Simon Dumenco wrote an AdAge article: Thanks for the Apology, Huffington Post. Now Please Apologize to the Writer You Suspended, and cuts HuffPo down to size. Their habit of regurgitating, oh sorry, "aggregating" news articles from other sources while hiding the links to the original article way down at the bottom hasn't gone unnoticed by those who provide original content, and Simon's demand of an apology is both informative and seriously sarcastic. I can't find a word to disagree with. I'm dying to see this AdAGe article re-aggregated by HuffPo.
I have to say, though, that I'm disheartened by your decision to indefinitely suspend the writer who "over-aggregated" (in the words of Steve Myers at the Poynter Institute's Romenesko blog) my post at AdAge.com. I'm certainly not alone in feeling this way. I imagine that, like me, you've been reading the reactions that have been rippling across the media blogosphere, and you're finding that there's general unanimity that HuffPo is singling out -- indeed, scapegoating -- a young writer for engaging in a style of aggregration long practiced, condoned and encouraged by Huffington Post editorial management.
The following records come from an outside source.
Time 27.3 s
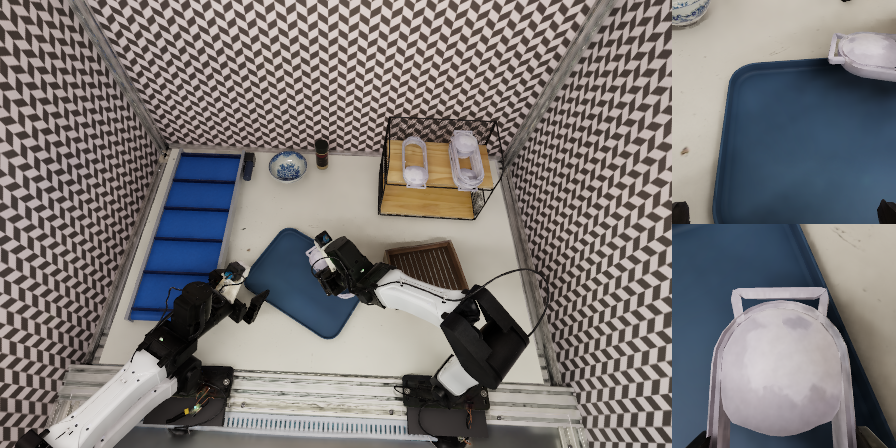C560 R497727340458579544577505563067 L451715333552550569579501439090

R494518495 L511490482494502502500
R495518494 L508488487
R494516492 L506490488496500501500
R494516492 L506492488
If you haven't already seen it, Ryan Tate's Gawker post titled "HuffPo Suspends Writer for Doing 'What We Were Taught and Told to Do'" is definitely worth reading, as is Choire Sicha's brief but delightfully over-the-top post at The Awl, in which he writes that HuffPo's suspension decision is "along the lines of arresting hookers instead of johns, or drug users instead of drug importers, or something" (not that Choire has firsthand experience with any of those things).
You've surely been noting a theme in the critiques of your decision: Tons of people in the media world have witnessed -- and have been victims of -- HuffPo's casual editorial muggings over the years. For instance, consider the first line of Kevin Roderick's post yesterday at LA Observed: "What the Huffington Post does with many stories it picks up from others (including LA Observed) is have a junior writer rewrite them without adding new facts or smart observation, then not hint until the end that the story actually came from somewhere else." Or Dennis Romero's post at LA Weekly, in which he blasts HuffPo's "hypocrisy," writing, "Seems to us that every other time we tune in to HuffPo we see such aggressive aggregation, e.g. other peoples' stories rewritten with substantially buried links toward the end."